I Am 38 Years Old And Live With My Parents
I am 38 years old and live with my parents. Notice I didn’t say I still live with my parents, because that would be weird. The “still” makes it weird. No, I live with my parents, as in I moved out for a very long time, had a kid, a couple divorces, and “Surprise, Mom and Dad! It’s a girl—actually two girls.”
Watch out millennials, I have out-hipstered you. Ya see what I did? I waited until they missed me and then moved back in. And I brought a kid, so that makes it even more acceptable. Parents love that stuff—grandkids.

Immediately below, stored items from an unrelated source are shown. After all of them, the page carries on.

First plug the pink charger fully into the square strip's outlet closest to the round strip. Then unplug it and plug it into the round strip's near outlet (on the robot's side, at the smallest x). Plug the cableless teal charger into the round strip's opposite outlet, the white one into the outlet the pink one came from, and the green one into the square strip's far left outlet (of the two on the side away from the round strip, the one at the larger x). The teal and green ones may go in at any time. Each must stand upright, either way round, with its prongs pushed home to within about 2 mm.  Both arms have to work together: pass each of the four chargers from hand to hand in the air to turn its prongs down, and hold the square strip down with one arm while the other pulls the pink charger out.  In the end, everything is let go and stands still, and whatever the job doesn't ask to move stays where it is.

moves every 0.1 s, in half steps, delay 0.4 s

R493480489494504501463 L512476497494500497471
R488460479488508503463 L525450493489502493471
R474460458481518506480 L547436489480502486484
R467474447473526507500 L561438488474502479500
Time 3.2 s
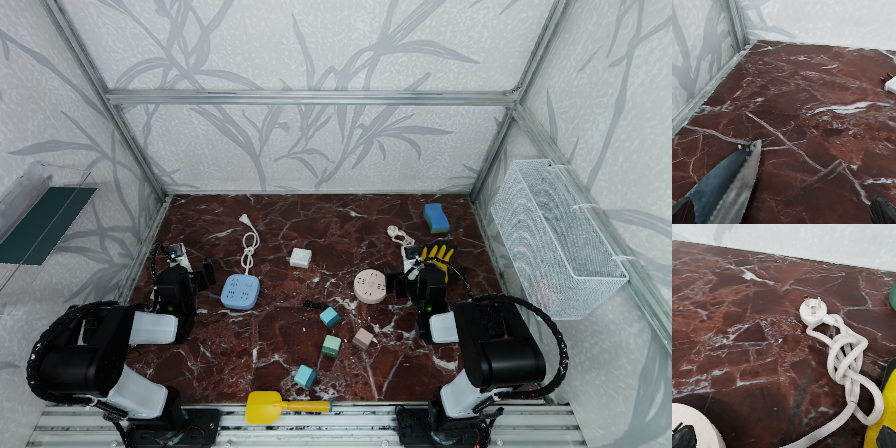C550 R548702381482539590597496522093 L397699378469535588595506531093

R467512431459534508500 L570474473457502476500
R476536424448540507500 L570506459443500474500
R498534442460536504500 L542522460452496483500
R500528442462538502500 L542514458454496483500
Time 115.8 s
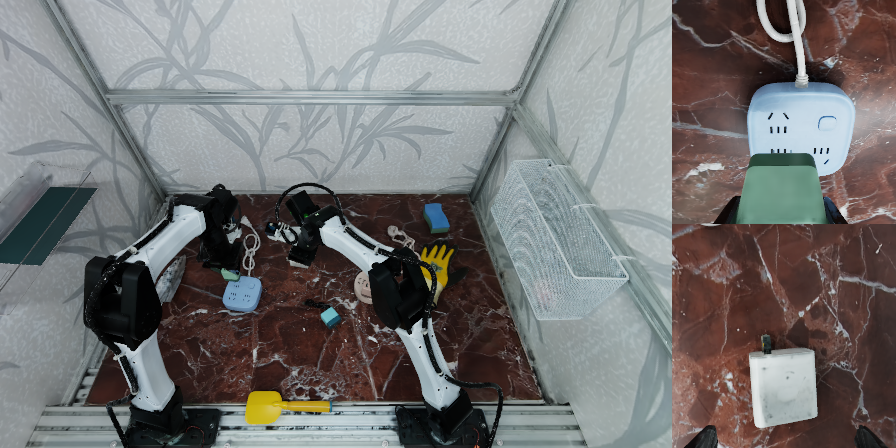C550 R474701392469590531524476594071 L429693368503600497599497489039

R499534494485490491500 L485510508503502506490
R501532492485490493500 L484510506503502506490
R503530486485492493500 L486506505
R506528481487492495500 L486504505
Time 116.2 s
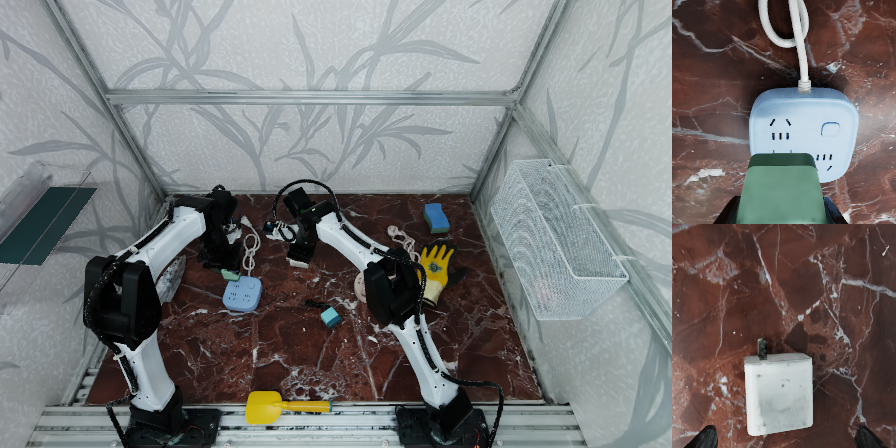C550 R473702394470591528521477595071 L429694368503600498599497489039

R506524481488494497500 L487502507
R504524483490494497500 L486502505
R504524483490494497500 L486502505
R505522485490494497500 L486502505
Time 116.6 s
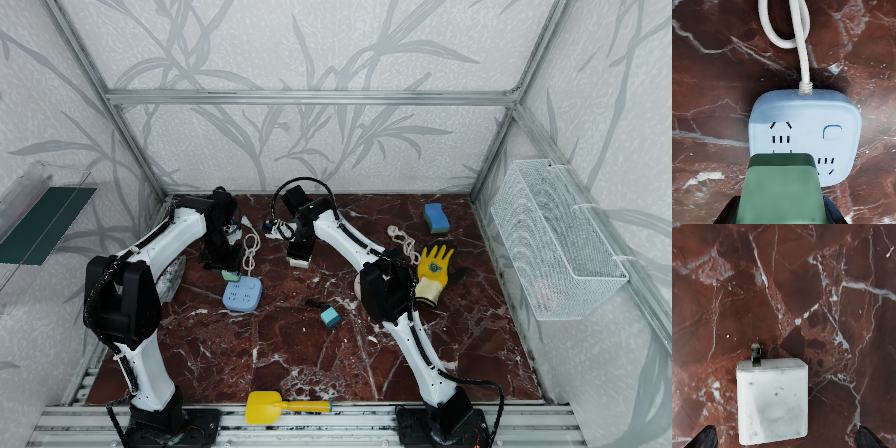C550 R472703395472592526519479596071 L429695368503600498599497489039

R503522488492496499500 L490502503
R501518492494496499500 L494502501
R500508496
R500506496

Here are some great things about living with your parents after you’ve been on your own for 20 years
First, they will never stiff you for rent because the house was paid for in 1975.
They don’t have HBO and think wireless is a bra, but they subscribe to these great cooking magazines and make dishes that take all day and fill the house with smells that almost cover up my cat’s litter box odor.
I have yet to unload the dishwasher. I think my mother actually sets an alarm for 3 a.m., gets up and unloads it, so when I wake up, it is blissfully empty. Also, she makes coffee. I wake up to an unloaded dishwasher and coffee every morning.
Their basement is filled with everything. You need a popcorn popper? They got it. An Easter basket? They have 10. Food dehydrator, sausage maker, prom dress, skis, waffle iron, lawn darts? They have them. I never have to go to Target again! I just shop the basement. Somewhere on a shelf or in a box is that George Foreman grill or Halloween costume of a life-size shark or pretzel (I’m not making this up, my parents have both). And my mom knows where everything is.
“Mom, Addie needs a Spanish-American War uniform for a school project.”
“It’s in the laundry room, under the fireworks, just above the 8-track player. The box is marked ‘Misc War Stuff.’”
When you’re a teenager, parents are so lame. So you move out, screw up your life, and move back. And then, all of a sudden, they have graduated from lame to hero status.
It took a good 20 years to learn that my parents (albeit Republicans) are actually pretty cool. It took living 2,000 miles away, marrying and divorcing twice, having a child with cystic fibrosis, and struggling to afford my daughter’s medications and copays. It took leaving my life in Los Angeles to settle back in the cornfields of Iowa. It took major introspection and the stark realization that I simply cannot do this alone.
After a lifetime away, I came back to the nest with baby bird in tow to learn how to fly again.
I always knew my parents were wonderful, and loving, and kind, and that I was lucky to have them. They were not helicopter parents, not of my generation where if your child suffers a hangnail, the invitation to live in the basement until the “trauma” has passed is wide open. I knew that they would have welcomed me someday with open arms, but it would be prefaced with, “There better be a good reason, young lady!”
And I had a very good reason, the best reason, my daughter. Single-parenthood is hard enough, but throw in a chronic illness and it’s damn near impossible. As wonderful as it is to have a nest to fly back to, it hasn’t been without a period (or year) of adjustment.
Sleeping in my childhood bed with my child, a cat and two guinea pigs (they do have a cage, we’re not that weird) is not how I imagined my life approaching 40, not even close. Most of our belongings are in storage, and words cannot express how much I miss my cast iron skillet and French press, my books and coffee mugs (with questionable phrases that my mother has hidden not only from “company” but also from me). I miss HBO and dating and weekends where I had an entire house to myself. I miss having friends over and hosting my book club around a fire-pit. I miss being a grown-up.
It hasn’t been peaches ‘n’ cream for my parents either. My poor parents, who after finally raising their children and being able to “have nice things again” are now tripping over stuffed animals and stubbing toes on Legos and have a living room scattered with American Girl doll paraphernalia. A giant trampoline is killing the grass in the backyard as we speak, and any peace they imagined in their mid-60s is interrupted with a loud cartoon soundtrack, fighting cats and fart jokes. We are chaos. We are loud. We are keeping them young or killing them softly. I’m not sure which.
The communal life of making dinners together and sharing the cleaning, taking out the garbage and running errands is something I’ve never experienced as a mother. I have only been a single parent. Now I’m a single parent with parents. It’s actually better than having a spouse. Without the threat of divorce, we have to get along. It’s mandatory.
My parents know what matters—my child. They would do anything for her, even give up their nest to watch this baby bird take flight.
This is only a temporary situation. I will get back on my feet again. But for now, being with two other people who love my kid, who empty the dishwasher, and who have a deep fat-fryer and accordion in the basement—it’s the perfect place to be.